The Indian Pharmaceutical Alliance (IPA) - the industry body representing large domestic pharmaceutical companies - expressed concern over manufacturing and supply chain disruption owing to the ongoing lockdown imposed by the government across the country.
IPA drew the attention of the government towards the mistreatment of pharmaceutical industry workers by police. The group noted that workers in pharmaceutical manufacturing and supply chain were beaten up by police and vehicles transporting goods were stopped at checkpoints.
The pharma body urged the government to immediately resolve the issue by asking chief secretaries to direct the police department and district magistrates to follow government instructions. The authorities concerned should accept company identity cards issued to pharma sector employees. Moreover, employees in warehouses, C&F agents, pharmacists, and chemists should be recognised as part of pharma operations. Restrictions on the movement of goods and services to the pharma industry also should be eased.
The industry representatives also called for better coordination between states and inter-government authorities.

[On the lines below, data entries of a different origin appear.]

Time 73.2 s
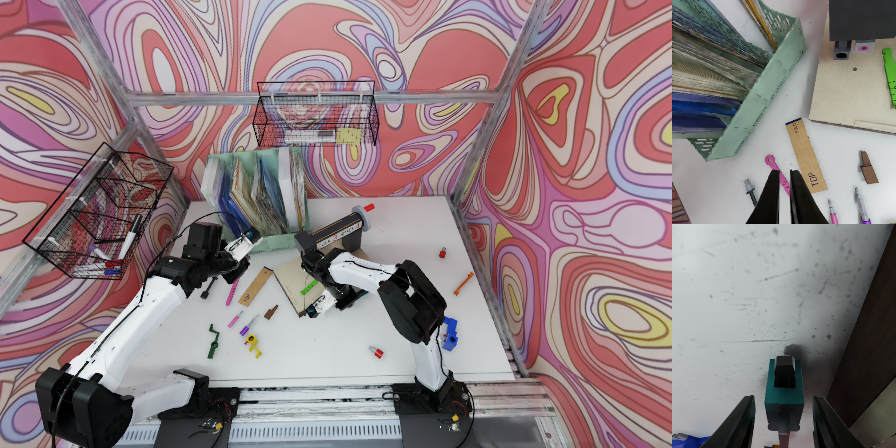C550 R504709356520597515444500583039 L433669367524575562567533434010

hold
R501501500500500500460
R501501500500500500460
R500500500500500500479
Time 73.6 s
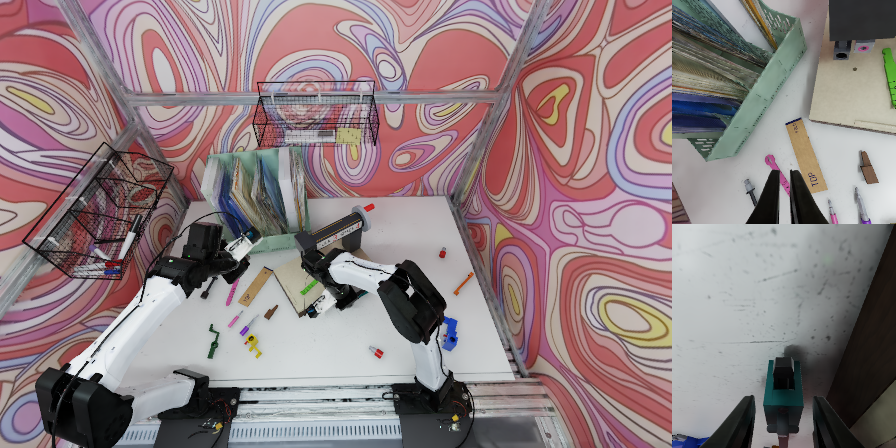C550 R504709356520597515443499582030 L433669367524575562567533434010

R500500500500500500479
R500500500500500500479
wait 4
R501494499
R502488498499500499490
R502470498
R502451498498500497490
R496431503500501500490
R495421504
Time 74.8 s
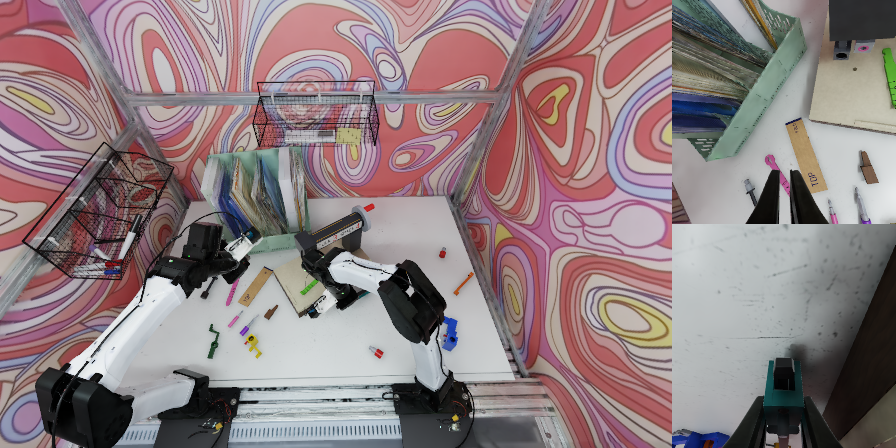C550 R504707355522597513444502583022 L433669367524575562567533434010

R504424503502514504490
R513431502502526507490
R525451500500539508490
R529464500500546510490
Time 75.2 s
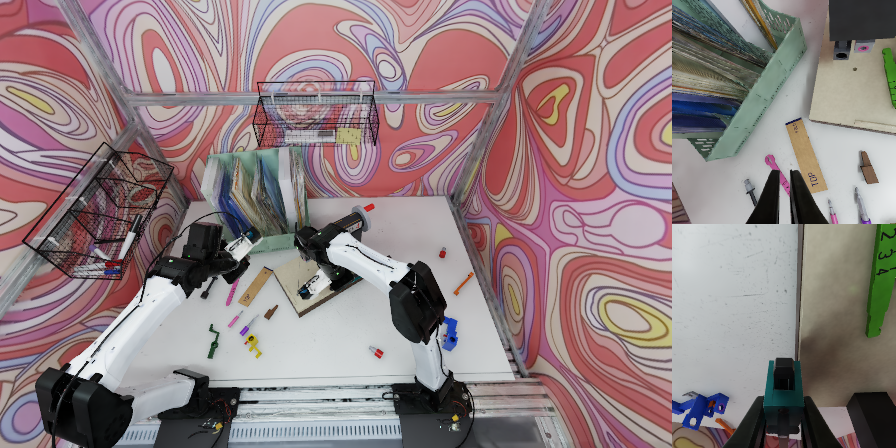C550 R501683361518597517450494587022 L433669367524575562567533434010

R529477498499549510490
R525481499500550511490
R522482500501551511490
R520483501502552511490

The government imposed a 21-day lockdown of the country starting from midnight of March 24 to slow down the spread of COVID-19. Only essential services are allowed to operate. However, the lack of coordination between states and government authorities is leading to disruption of even essential services like the pharma industry, which shouldn't stop making and distributing medicines.
"There is ambiguity on the ground and it will be important to consider the challenges faced in pharmaceutical production, distribution and supply as essential goods and services. All employees engaged in this sector, like medical professionals, should continue to be involved in their respective
roles for manufacturing and distribution as it is fundamental to saving lives," IPA said in a letter to the government.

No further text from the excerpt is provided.